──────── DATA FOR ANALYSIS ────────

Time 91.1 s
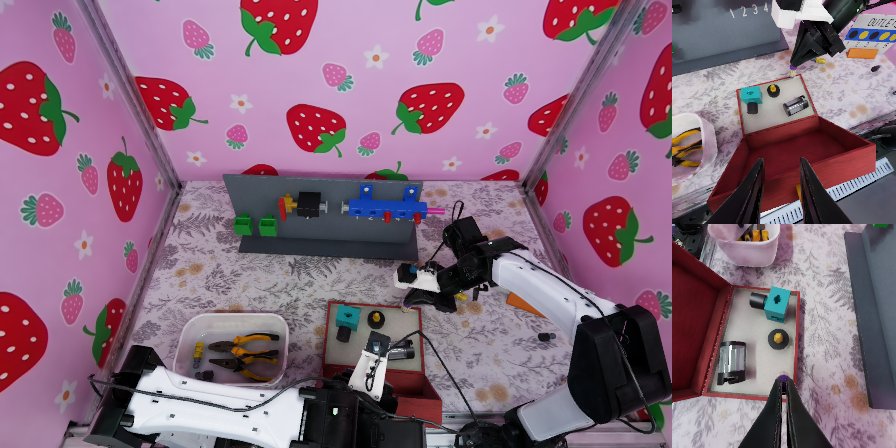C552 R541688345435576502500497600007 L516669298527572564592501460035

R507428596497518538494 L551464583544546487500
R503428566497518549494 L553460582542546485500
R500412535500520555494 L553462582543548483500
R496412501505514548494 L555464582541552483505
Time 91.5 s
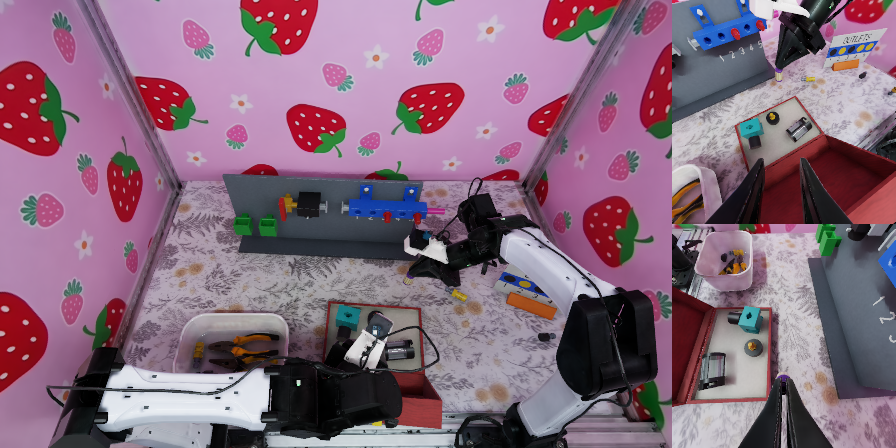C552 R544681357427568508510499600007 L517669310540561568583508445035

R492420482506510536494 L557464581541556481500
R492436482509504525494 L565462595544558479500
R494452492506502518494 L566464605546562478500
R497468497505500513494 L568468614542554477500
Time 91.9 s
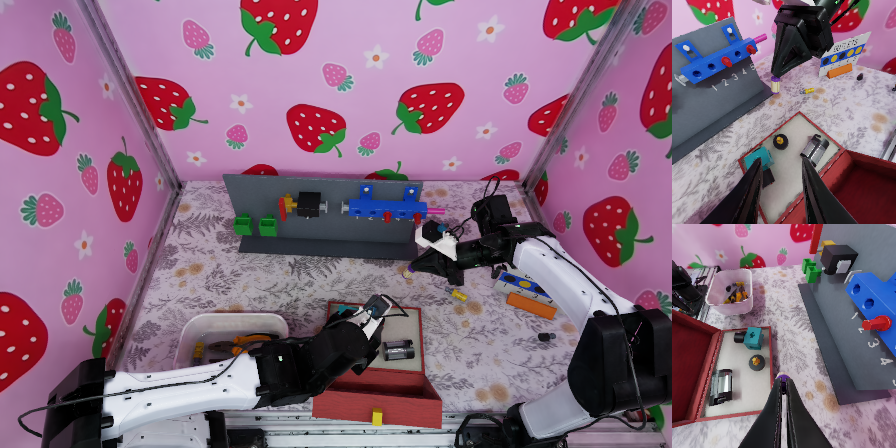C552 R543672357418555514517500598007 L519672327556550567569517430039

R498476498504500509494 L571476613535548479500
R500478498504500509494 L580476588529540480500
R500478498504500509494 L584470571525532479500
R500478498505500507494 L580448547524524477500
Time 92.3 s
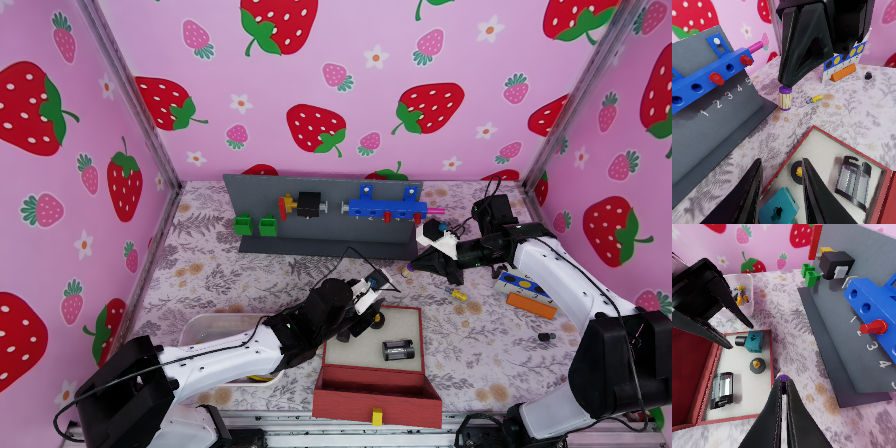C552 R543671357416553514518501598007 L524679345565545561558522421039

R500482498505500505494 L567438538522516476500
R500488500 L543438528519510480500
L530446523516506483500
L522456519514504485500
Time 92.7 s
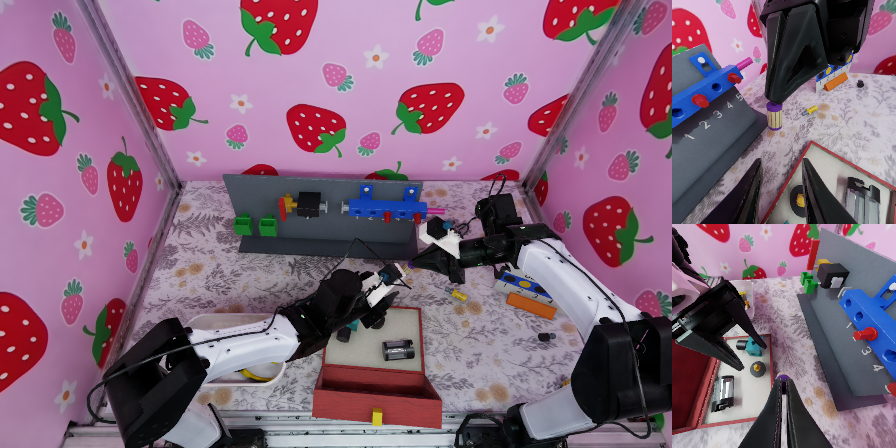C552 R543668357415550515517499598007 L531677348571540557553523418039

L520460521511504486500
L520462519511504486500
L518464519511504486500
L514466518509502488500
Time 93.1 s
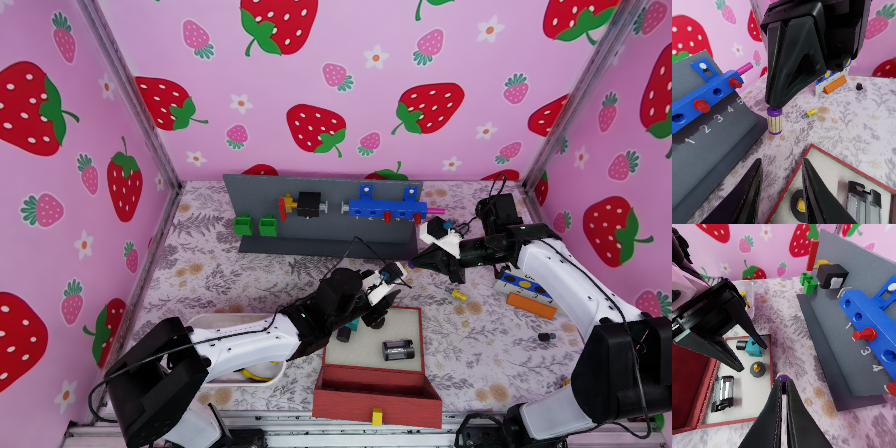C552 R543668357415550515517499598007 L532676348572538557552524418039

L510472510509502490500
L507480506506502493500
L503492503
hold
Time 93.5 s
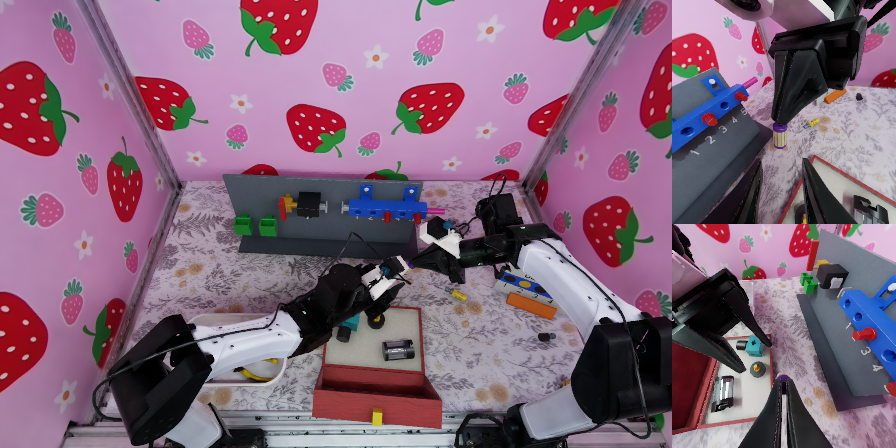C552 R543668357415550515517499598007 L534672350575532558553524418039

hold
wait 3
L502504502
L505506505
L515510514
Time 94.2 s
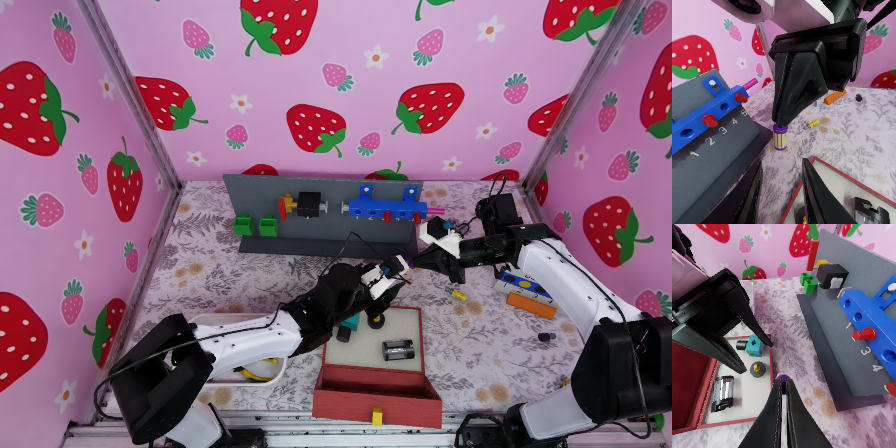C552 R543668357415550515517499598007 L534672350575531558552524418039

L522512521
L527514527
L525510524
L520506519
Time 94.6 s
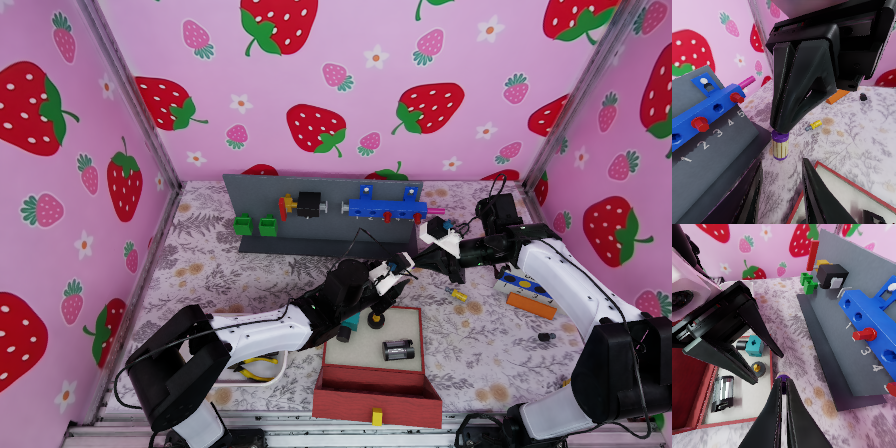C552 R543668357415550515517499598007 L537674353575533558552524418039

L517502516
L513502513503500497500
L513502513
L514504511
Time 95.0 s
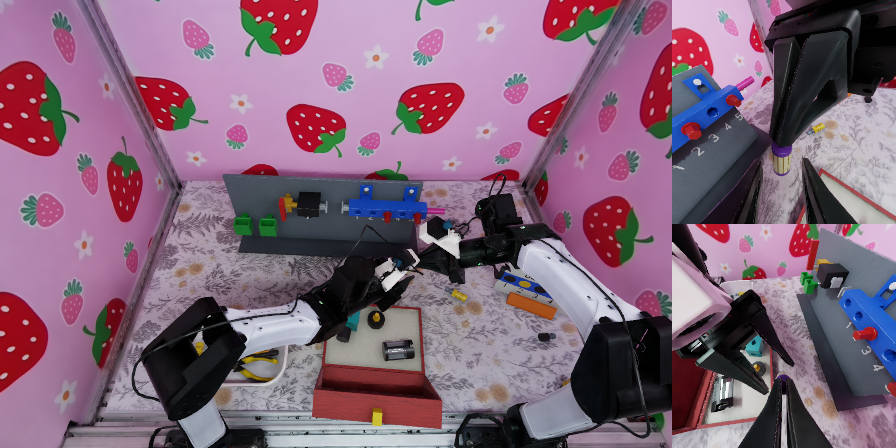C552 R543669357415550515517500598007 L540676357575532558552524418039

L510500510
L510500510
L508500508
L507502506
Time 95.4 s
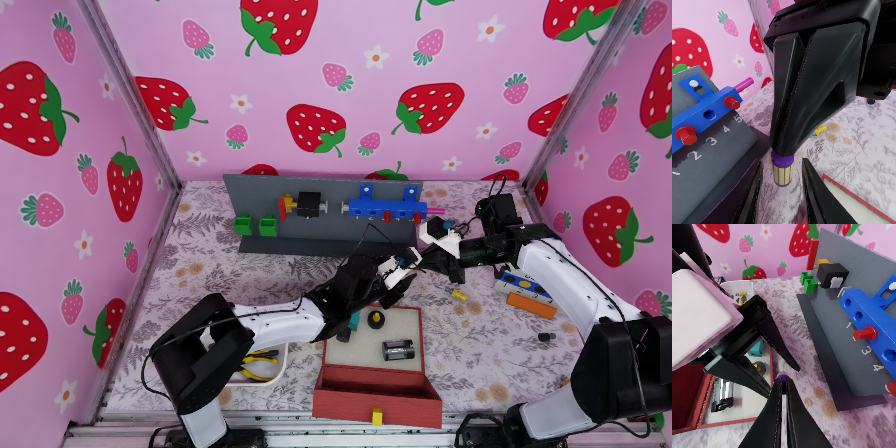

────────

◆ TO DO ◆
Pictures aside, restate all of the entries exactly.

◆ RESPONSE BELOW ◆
Time 91.1 s
C552 R541688345435576502500497600007 L516669298527572564592501460035

R507428596497518538494 L551464583544546487500
R503428566497518549494 L553460582542546485500
R500412535500520555494 L553462582543548483500
R496412501505514548494 L555464582541552483505
Time 91.5 s
C552 R544681357427568508510499600007 L517669310540561568583508445035

R492420482506510536494 L557464581541556481500
R492436482509504525494 L565462595544558479500
R494452492506502518494 L566464605546562478500
R497468497505500513494 L568468614542554477500
Time 91.9 s
C552 R543672357418555514517500598007 L519672327556550567569517430039

R498476498504500509494 L571476613535548479500
R500478498504500509494 L580476588529540480500
R500478498504500509494 L584470571525532479500
R500478498505500507494 L580448547524524477500
Time 92.3 s
C552 R543671357416553514518501598007 L524679345565545561558522421039

R500482498505500505494 L567438538522516476500
R500488500 L543438528519510480500
L530446523516506483500
L522456519514504485500
Time 92.7 s
C552 R543668357415550515517499598007 L531677348571540557553523418039

L520460521511504486500
L520462519511504486500
L518464519511504486500
L514466518509502488500
Time 93.1 s
C552 R543668357415550515517499598007 L532676348572538557552524418039

L510472510509502490500
L507480506506502493500
L503492503
hold
Time 93.5 s
C552 R543668357415550515517499598007 L534672350575532558553524418039

hold
wait 3
L502504502
L505506505
L515510514
Time 94.2 s
C552 R543668357415550515517499598007 L534672350575531558552524418039

L522512521
L527514527
L525510524
L520506519
Time 94.6 s
C552 R543668357415550515517499598007 L537674353575533558552524418039

L517502516
L513502513503500497500
L513502513
L514504511
Time 95.0 s
C552 R543669357415550515517500598007 L540676357575532558552524418039

L510500510
L510500510
L508500508
L507502506
Time 95.4 s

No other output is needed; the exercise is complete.